Dieses Jahr will die Messe auch den Reiseverkauf erlauben. Wie das genau aussehen soll, weiß noch keiner, aber angeblich wollen die ITB-Manager nur den geäußerten Mehrheitswunsch der Aussteller umsetzen. Auch eine Befragung des Travel Industry Clubs brachte ein ähnliches Votum „Pro Ticketverkauf“. Lediglich der mächtige Dachverband DRV hält frontal dagegen. Hinter den Kulissen kracht es bis heute mächtig. Die Branchenvertreter befürchten einen Dammbruch, wenn es erst mal Sonderpreise gibt. Denn für Reisen gibt es immer noch eine nahezu uneingeschränkte und damit für die Branche sehr kommode Preisbindung in Deutschland.

Warum die Interessen da so aufeinanderprallen, dazu habe ich die beiden Haupt-Kontrahenten befragt: Dr. Martin Buck, den für die ITB zuständigen Messe-Manager und Hans-Gustav Koch, den DRV-Hauptgeschäftsführer. Beide, das kann ich schon jetzt verraten, haben gute Argumente für ihre Position.
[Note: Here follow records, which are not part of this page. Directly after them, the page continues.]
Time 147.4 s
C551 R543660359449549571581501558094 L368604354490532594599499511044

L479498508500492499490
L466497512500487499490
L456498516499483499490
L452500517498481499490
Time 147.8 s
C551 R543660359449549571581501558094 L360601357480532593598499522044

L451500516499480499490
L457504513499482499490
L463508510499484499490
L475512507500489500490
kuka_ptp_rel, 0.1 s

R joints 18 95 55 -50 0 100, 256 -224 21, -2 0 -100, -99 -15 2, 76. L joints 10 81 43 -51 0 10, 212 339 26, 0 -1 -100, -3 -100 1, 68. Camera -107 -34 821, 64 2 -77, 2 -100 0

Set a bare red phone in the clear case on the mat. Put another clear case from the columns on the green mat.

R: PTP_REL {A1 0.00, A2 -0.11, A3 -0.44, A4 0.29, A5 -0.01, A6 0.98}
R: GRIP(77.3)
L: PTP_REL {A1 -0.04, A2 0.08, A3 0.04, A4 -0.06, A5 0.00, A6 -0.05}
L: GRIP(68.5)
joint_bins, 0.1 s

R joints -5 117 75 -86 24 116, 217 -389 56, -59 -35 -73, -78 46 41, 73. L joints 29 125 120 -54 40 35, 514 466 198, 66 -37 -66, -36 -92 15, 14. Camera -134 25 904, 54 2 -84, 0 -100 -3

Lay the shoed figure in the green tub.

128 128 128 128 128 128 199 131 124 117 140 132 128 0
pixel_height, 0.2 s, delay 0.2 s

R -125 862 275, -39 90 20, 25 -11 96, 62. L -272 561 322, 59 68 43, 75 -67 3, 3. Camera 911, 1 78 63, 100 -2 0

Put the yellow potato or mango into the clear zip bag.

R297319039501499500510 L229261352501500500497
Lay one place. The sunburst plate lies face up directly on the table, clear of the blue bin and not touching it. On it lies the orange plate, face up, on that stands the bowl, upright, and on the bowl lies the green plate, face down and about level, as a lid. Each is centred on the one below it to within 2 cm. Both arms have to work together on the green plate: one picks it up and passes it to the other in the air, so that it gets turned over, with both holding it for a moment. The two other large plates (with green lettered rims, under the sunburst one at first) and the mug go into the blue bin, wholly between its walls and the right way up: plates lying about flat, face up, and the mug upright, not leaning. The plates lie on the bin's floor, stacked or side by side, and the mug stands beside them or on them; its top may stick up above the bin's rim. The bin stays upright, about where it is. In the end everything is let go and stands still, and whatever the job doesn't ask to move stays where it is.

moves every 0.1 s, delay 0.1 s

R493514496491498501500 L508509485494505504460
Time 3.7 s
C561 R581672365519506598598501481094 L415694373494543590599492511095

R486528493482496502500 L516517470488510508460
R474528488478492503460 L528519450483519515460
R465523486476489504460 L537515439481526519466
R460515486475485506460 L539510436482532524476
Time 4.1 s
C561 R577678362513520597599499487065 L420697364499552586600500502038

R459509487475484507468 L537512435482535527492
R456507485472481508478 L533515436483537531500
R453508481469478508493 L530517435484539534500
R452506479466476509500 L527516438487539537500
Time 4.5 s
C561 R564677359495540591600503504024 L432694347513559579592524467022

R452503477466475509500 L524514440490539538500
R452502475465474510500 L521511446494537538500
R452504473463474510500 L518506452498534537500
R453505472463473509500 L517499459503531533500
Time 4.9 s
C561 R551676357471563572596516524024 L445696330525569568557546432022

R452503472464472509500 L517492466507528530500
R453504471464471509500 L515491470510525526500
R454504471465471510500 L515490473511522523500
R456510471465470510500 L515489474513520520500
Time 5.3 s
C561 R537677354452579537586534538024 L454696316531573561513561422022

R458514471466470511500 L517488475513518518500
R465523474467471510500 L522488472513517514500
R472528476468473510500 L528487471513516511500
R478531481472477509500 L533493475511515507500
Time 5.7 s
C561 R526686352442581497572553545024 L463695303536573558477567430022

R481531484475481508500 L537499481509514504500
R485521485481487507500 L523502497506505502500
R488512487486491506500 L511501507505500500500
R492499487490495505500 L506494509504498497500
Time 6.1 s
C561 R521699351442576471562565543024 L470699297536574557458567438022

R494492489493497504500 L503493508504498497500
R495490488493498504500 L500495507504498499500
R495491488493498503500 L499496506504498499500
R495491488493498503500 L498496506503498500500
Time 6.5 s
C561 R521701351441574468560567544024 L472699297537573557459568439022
Und dann gibt es in diesem Reiseradio auch noch einige verbale Kalorien zum Festtags-Ausklang. Leckeres zum Zuhören. Zwei Interviews zur akustischen Sättigung, aber gleichzeitig auch zum Appetit-Holen bei einem der nächsten Urlaube. Ort der Völlerei: Österreich. Genauer: Oberösterreich. Dort dreht sich die kulinarische Verführung vor allem um zwei Produkte: Knödel und Bier. Passen übrigens auch hervorragend zusammen. Ich traf die Knödelexpertin, Fernsehköchin und Buchautorin Ingrid Pernkopf in Gmunden am Traunsee (http://www.gruenberg.at). Sie ist die absolute Knödel-Queen des Landes. Ich hätte gefühlt nach mehreren Tagen bestimmt einige Kilo zugenommen, aber es wären die glücklichsten Kalorien-Kilo, die man sich anfuttern könnte.

Von da führte mich meine Diät-verachtende Recherche in den Böhmerwald, nach Aigen, wo der erste Bier-Sommelier-Weltmeister Karl Schiffner sein Restaurant und kleines Hotel betreibt (http://www.biergasthaus.at). Mehrere hundert Biersorten führt er im Ausschank. Das hat einen Weintrinker wie mich erst mal verunsichert, aber nach kurzer Zeit begeistert. Ein Bier-Menü zum Beispiel  dürfte so eines der Reiseerlebnisse sein, mit dem man viele Menschen auf der Suche nach dem Urlaubs-Kick begeistern könnte. Die kreativen Angebote sind es schließlich, die die Branche derzeit händeringend sucht, um Zielgruppen-spezifische Pakete zu schnüren. Ich verspreche Ihnen: trotzdem verursachen beide Gespräche kein Sättigungs-Gefühl, sondern sind einfach lecker.